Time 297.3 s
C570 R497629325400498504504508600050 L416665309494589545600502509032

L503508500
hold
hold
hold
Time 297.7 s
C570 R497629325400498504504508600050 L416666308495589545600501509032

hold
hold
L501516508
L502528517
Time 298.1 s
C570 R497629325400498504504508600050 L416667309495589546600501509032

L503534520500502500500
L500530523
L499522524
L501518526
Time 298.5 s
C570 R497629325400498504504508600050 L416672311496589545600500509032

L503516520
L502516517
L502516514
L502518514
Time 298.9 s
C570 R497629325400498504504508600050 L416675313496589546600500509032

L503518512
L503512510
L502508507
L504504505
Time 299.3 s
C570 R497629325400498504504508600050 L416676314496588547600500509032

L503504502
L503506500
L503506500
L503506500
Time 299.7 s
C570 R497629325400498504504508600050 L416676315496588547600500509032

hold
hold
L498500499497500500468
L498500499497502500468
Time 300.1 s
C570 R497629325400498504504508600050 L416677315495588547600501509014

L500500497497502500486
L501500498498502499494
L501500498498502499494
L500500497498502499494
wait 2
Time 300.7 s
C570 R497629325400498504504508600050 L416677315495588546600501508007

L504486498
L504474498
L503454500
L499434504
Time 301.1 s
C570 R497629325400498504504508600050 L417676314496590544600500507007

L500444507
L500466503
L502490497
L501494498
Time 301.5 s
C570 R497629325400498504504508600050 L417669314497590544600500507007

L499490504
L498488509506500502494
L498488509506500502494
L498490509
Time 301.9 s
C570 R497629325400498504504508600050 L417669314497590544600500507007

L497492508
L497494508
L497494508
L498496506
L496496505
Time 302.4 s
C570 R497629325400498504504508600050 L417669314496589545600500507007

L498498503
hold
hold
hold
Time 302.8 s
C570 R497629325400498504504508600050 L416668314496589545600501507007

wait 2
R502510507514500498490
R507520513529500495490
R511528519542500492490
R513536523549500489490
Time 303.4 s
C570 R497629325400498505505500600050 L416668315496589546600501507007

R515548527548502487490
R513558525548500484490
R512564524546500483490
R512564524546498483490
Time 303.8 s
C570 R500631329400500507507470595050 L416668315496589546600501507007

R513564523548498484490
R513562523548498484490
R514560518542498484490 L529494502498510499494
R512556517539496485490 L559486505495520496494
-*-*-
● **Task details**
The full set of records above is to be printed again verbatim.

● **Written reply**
Time 297.3 s
C570 R497629325400498504504508600050 L416665309494589545600502509032

L503508500
hold
hold
hold
Time 297.7 s
C570 R497629325400498504504508600050 L416666308495589545600501509032

hold
hold
L501516508
L502528517
Time 298.1 s
C570 R497629325400498504504508600050 L416667309495589546600501509032

L503534520500502500500
L500530523
L499522524
L501518526
Time 298.5 s
C570 R497629325400498504504508600050 L416672311496589545600500509032

L503516520
L502516517
L502516514
L502518514
Time 298.9 s
C570 R497629325400498504504508600050 L416675313496589546600500509032

L503518512
L503512510
L502508507
L504504505
Time 299.3 s
C570 R497629325400498504504508600050 L416676314496588547600500509032

L503504502
L503506500
L503506500
L503506500
Time 299.7 s
C570 R497629325400498504504508600050 L416676315496588547600500509032

hold
hold
L498500499497500500468
L498500499497502500468
Time 300.1 s
C570 R497629325400498504504508600050 L416677315495588547600501509014

L500500497497502500486
L501500498498502499494
L501500498498502499494
L500500497498502499494
wait 2
Time 300.7 s
C570 R497629325400498504504508600050 L416677315495588546600501508007

L504486498
L504474498
L503454500
L499434504
Time 301.1 s
C570 R497629325400498504504508600050 L417676314496590544600500507007

L500444507
L500466503
L502490497
L501494498
Time 301.5 s
C570 R497629325400498504504508600050 L417669314497590544600500507007

L499490504
L498488509506500502494
L498488509506500502494
L498490509
Time 301.9 s
C570 R497629325400498504504508600050 L417669314497590544600500507007

L497492508
L497494508
L497494508
L498496506
L496496505
Time 302.4 s
C570 R497629325400498504504508600050 L417669314496589545600500507007

L498498503
hold
hold
hold
Time 302.8 s
C570 R497629325400498504504508600050 L416668314496589545600501507007

wait 2
R502510507514500498490
R507520513529500495490
R511528519542500492490
R513536523549500489490
Time 303.4 s
C570 R497629325400498505505500600050 L416668315496589546600501507007

R515548527548502487490
R513558525548500484490
R512564524546500483490
R512564524546498483490
Time 303.8 s
C570 R500631329400500507507470595050 L416668315496589546600501507007

R513564523548498484490
R513562523548498484490
R514560518542498484490 L529494502498510499494
R512556517539496485490 L559486505495520496494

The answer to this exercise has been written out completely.